This is this morning's refrain, the words and sensations circulating through me as I reflect on yesterday's visit with my sister and her family. It was so much better than I expected, so good in so many ways, so simple and easy.
And oh my goodness, my niece Elizabeth is exactly like Carla was at her age: adorable, open, playful, affectionate, chatty, impish, sweet and smart. A little bubbling force of nature, happy happy happy. It was so good to see her and to see, especially, how obviously The Kid was genuinely delighted by her. Truly, truly it was so good to see the next generation take to each other, his patience at Elizabeth's tiny-fingered attempts to pull his whiskers, his willing participation as human jungle-gym, his big and real smiles.
It's as though for two hours, we were all of us at our best, just like Elizabeth -- at our most human, our most open, our most good.
At our very goodest.
The three of us showed up around 1, as promised, with lunch. My stomach was in a knot as we waited outside the door of their apartment, hearing the sound of the locks turning. What awaited us? After so long and such recent bad news from the doctors, what would we see? Would we get along? Would there be any of the bitter, angry attacks on my parents from my brother-in-law that broke us up in the first place? Would we feel horribly uncomfortable with their religiosity, judged and mystified?

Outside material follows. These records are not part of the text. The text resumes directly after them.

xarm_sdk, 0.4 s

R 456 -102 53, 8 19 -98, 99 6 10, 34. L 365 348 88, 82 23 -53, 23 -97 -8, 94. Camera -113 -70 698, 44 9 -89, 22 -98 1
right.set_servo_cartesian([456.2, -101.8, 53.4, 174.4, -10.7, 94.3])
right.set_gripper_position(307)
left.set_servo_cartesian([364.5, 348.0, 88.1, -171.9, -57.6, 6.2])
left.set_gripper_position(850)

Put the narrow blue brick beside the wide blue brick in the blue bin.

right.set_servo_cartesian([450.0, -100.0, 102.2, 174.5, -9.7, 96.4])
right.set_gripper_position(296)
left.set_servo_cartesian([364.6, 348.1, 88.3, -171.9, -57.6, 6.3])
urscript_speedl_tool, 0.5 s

And then my sister opened the door, and all of that vanished completely. She was changed obviously, her movements tentative, her speech slurred, but she's still herself. For two hours we were in Elizabeth's world. At our goodest.

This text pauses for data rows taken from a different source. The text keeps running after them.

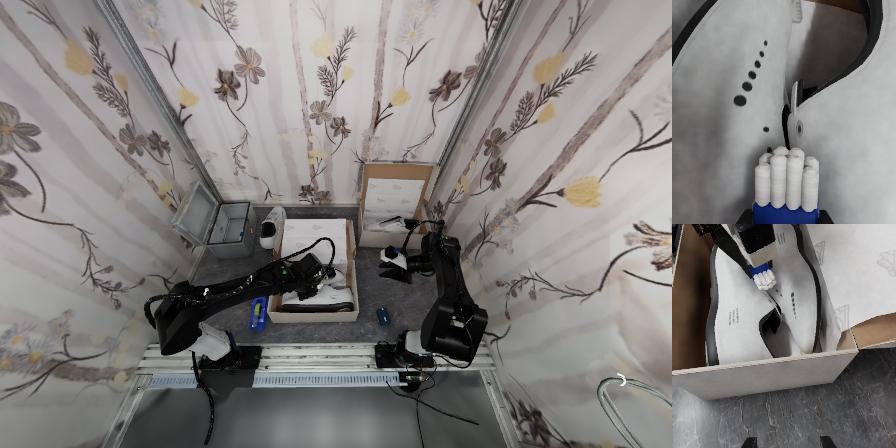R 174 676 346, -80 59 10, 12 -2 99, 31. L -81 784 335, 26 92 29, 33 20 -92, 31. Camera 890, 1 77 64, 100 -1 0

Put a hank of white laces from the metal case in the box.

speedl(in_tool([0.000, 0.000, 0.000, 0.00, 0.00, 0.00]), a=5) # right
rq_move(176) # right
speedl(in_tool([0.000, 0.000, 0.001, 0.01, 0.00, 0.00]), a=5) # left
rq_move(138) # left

My sister and family live in a ground floor two-bedroom apartment with a little shared paved yard behind. A Christmas tree, too tall according to Elizabeth, occupies a corner by the front window. We used the four drinking glasses + two mugs of my sister's making for our lunch at the coffee table in front of the couch. A computer with a Madonna screensaver (the Virgin Mary, not Madonna Louise) dominates the kitchen table. A copy of Who's Who in the Bible sits on top of a guide to wine in a stack of books on a shelf. Rosaries and images of Jesus are all over. For most of our visit, my brother-in-law is on the phone, wrangling with insurance and doctor's office representatives to ensure that my sister's next round of chemo is covered.
We don't talk about it so much, the cancer. We eat burgers and drink Coke, laugh at Elizabeth, catch up on what we've missed. We watch my sister go through the album I've brought her, mostly pictures of herself when she was little, something I thought she would particularly love to share with her daughter. Mostly we are entertained by Elizabeth herself, whose perpetual motion and good cheer keep us rooted in the present, stop us being swept up in any past or future concerns. I am grateful for the opportunity to see my sister, to hear her voice, to hang around with Elizabeth, to be with their family.
Everything is all at once so complicated and so simple, so painful and so beautiful. But I realize that if I make like Elizabeth, remain in the right now right now, if I stop telling myself the story of what's happening (god damn it, my sister is dying), then everything stays simple and lovely and funny.
And good. Bubbling up through everything, goodness, like an effervescent Elizabeth, keeping us clear and present with what's right in front of us. Good.